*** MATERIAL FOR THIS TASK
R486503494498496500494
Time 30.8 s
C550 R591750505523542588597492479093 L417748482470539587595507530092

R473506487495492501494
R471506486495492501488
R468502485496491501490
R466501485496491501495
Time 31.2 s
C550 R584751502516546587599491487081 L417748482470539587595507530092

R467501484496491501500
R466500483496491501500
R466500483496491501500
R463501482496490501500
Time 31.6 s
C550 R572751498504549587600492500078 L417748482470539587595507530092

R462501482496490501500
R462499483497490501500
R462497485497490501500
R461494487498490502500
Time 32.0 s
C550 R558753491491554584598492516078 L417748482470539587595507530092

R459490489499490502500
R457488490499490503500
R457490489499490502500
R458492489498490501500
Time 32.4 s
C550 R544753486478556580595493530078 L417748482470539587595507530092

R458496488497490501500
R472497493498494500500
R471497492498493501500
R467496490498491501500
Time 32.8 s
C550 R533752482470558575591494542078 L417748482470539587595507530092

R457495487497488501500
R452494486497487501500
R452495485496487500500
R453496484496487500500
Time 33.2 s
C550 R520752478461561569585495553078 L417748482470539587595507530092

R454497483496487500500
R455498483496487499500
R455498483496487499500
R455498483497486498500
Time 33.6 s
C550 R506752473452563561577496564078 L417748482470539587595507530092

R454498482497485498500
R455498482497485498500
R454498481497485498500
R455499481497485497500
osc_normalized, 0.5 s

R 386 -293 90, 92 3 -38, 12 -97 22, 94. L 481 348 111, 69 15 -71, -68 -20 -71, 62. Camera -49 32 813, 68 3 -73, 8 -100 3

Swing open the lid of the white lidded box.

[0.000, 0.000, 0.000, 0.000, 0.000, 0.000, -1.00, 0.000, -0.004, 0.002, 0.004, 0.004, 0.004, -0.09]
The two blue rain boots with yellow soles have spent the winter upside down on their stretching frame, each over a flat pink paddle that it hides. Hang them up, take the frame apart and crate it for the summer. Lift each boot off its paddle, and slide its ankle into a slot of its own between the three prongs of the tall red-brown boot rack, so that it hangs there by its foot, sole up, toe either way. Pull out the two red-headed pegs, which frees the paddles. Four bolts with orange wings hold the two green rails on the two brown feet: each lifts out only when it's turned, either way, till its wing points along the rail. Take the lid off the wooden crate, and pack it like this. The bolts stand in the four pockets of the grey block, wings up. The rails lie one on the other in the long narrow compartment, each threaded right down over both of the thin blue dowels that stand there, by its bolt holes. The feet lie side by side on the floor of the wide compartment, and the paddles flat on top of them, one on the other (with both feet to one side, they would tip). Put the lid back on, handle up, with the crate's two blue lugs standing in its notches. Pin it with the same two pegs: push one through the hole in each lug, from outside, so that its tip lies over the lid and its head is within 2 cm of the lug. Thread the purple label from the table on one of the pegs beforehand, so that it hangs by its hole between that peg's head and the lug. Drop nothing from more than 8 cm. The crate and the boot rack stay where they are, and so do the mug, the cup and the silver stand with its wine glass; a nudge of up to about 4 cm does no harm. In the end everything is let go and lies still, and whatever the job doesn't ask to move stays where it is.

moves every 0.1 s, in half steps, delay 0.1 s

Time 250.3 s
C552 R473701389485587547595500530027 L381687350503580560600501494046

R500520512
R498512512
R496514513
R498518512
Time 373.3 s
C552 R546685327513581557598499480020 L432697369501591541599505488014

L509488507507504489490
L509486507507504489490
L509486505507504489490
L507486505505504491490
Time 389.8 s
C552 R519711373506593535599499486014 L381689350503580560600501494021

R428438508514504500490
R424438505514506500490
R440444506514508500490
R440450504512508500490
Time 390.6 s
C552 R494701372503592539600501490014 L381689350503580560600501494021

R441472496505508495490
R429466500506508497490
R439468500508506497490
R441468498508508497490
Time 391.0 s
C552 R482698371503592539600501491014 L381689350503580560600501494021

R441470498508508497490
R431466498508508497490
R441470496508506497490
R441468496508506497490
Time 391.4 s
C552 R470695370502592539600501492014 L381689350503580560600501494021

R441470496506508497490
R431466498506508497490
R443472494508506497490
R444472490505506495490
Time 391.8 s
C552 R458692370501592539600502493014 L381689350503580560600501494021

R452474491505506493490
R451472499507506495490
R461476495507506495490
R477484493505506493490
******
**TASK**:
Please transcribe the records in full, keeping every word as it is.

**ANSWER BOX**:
R486503494498496500494
Time 30.8 s
C550 R591750505523542588597492479093 L417748482470539587595507530092

R473506487495492501494
R471506486495492501488
R468502485496491501490
R466501485496491501495
Time 31.2 s
C550 R584751502516546587599491487081 L417748482470539587595507530092

R467501484496491501500
R466500483496491501500
R466500483496491501500
R463501482496490501500
Time 31.6 s
C550 R572751498504549587600492500078 L417748482470539587595507530092

R462501482496490501500
R462499483497490501500
R462497485497490501500
R461494487498490502500
Time 32.0 s
C550 R558753491491554584598492516078 L417748482470539587595507530092

R459490489499490502500
R457488490499490503500
R457490489499490502500
R458492489498490501500
Time 32.4 s
C550 R544753486478556580595493530078 L417748482470539587595507530092

R458496488497490501500
R472497493498494500500
R471497492498493501500
R467496490498491501500
Time 32.8 s
C550 R533752482470558575591494542078 L417748482470539587595507530092

R457495487497488501500
R452494486497487501500
R452495485496487500500
R453496484496487500500
Time 33.2 s
C550 R520752478461561569585495553078 L417748482470539587595507530092

R454497483496487500500
R455498483496487499500
R455498483496487499500
R455498483497486498500
Time 33.6 s
C550 R506752473452563561577496564078 L417748482470539587595507530092

R454498482497485498500
R455498482497485498500
R454498481497485498500
R455499481497485497500
osc_normalized, 0.5 s

R 386 -293 90, 92 3 -38, 12 -97 22, 94. L 481 348 111, 69 15 -71, -68 -20 -71, 62. Camera -49 32 813, 68 3 -73, 8 -100 3

Swing open the lid of the white lidded box.

[0.000, 0.000, 0.000, 0.000, 0.000, 0.000, -1.00, 0.000, -0.004, 0.002, 0.004, 0.004, 0.004, -0.09]
The two blue rain boots with yellow soles have spent the winter upside down on their stretching frame, each over a flat pink paddle that it hides. Hang them up, take the frame apart and crate it for the summer. Lift each boot off its paddle, and slide its ankle into a slot of its own between the three prongs of the tall red-brown boot rack, so that it hangs there by its foot, sole up, toe either way. Pull out the two red-headed pegs, which frees the paddles. Four bolts with orange wings hold the two green rails on the two brown feet: each lifts out only when it's turned, either way, till its wing points along the rail. Take the lid off the wooden crate, and pack it like this. The bolts stand in the four pockets of the grey block, wings up. The rails lie one on the other in the long narrow compartment, each threaded right down over both of the thin blue dowels that stand there, by its bolt holes. The feet lie side by side on the floor of the wide compartment, and the paddles flat on top of them, one on the other (with both feet to one side, they would tip). Put the lid back on, handle up, with the crate's two blue lugs standing in its notches. Pin it with the same two pegs: push one through the hole in each lug, from outside, so that its tip lies over the lid and its head is within 2 cm of the lug. Thread the purple label from the table on one of the pegs beforehand, so that it hangs by its hole between that peg's head and the lug. Drop nothing from more than 8 cm. The crate and the boot rack stay where they are, and so do the mug, the cup and the silver stand with its wine glass; a nudge of up to about 4 cm does no harm. In the end everything is let go and lies still, and whatever the job doesn't ask to move stays where it is.

moves every 0.1 s, in half steps, delay 0.1 s

Time 250.3 s
C552 R473701389485587547595500530027 L381687350503580560600501494046

R500520512
R498512512
R496514513
R498518512
Time 373.3 s
C552 R546685327513581557598499480020 L432697369501591541599505488014

L509488507507504489490
L509486507507504489490
L509486505507504489490
L507486505505504491490
Time 389.8 s
C552 R519711373506593535599499486014 L381689350503580560600501494021

R428438508514504500490
R424438505514506500490
R440444506514508500490
R440450504512508500490
Time 390.6 s
C552 R494701372503592539600501490014 L381689350503580560600501494021

R441472496505508495490
R429466500506508497490
R439468500508506497490
R441468498508508497490
Time 391.0 s
C552 R482698371503592539600501491014 L381689350503580560600501494021

R441470498508508497490
R431466498508508497490
R441470496508506497490
R441468496508506497490
Time 391.4 s
C552 R470695370502592539600501492014 L381689350503580560600501494021

R441470496506508497490
R431466498506508497490
R443472494508506497490
R444472490505506495490
Time 391.8 s
C552 R458692370501592539600502493014 L381689350503580560600501494021

R452474491505506493490
R451472499507506495490
R461476495507506495490
R477484493505506493490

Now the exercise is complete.